The second prison would be for the ones who didn't learn from their first mistake. From sun up to sun down they would be making road pack from big rocks. NO TV, etc. Just work them until they have served their full time.
The third prison would be a concrete wall and a firing squad. They didn't learn after two mistakes, society doesn't need or want them.
I know the bleeding hearts will find all kinds of excuses about this, but if it isn't tried, how do you know this wouldn't work.
As I wrote earlier, I have some big problems with this referendum, and I would usually be supportive on this kind of measure. On one hand, the state feels it necessary to offshore work to other countries to save costs, while on the other it desires to outsource inmate labor. What I can foresee is a situation where there are no jobs left domestically other than prison industry jobs, either as guards or inmates.

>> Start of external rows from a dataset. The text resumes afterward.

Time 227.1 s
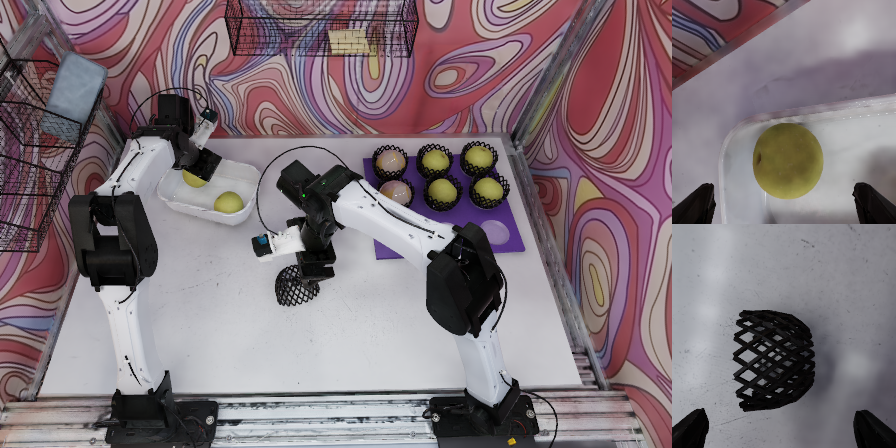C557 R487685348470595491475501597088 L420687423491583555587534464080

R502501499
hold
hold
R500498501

Crime is down, but we're incarcerating people at a prodigious clip, making us number one in the world in the numbers and percentage of people incarcerated. I could be wrong on this, but the prison industrial complex ranks second only to the military industrial complex in the amount of public resources devoted. Many states are spending more on the prison industrial complex than they do on higher education.
That's the truly criminal thing.
The big increase in prison population is because of drugs. Maybe this problem should also be looked at outside the box. Or do you also have a problem with that.
Why are so many people going to jail for common drug offenses? Do people really need to be in jail for drugs? Really? Or do they need drug treatment? Now that would be thinking outside the box.
Look, back in the day, I thought it would be an excellent idea to just round up all the offenders and send them to a fence-less work camp in Malheur County, Southeastern Oregon. If they escape, oh well, no water to drink for a hundred miles.
Back in the real world, we've got to do something about a burgeoning prison industrial complex. Cuz locking people up forever for simple drug offenses isn't going to work.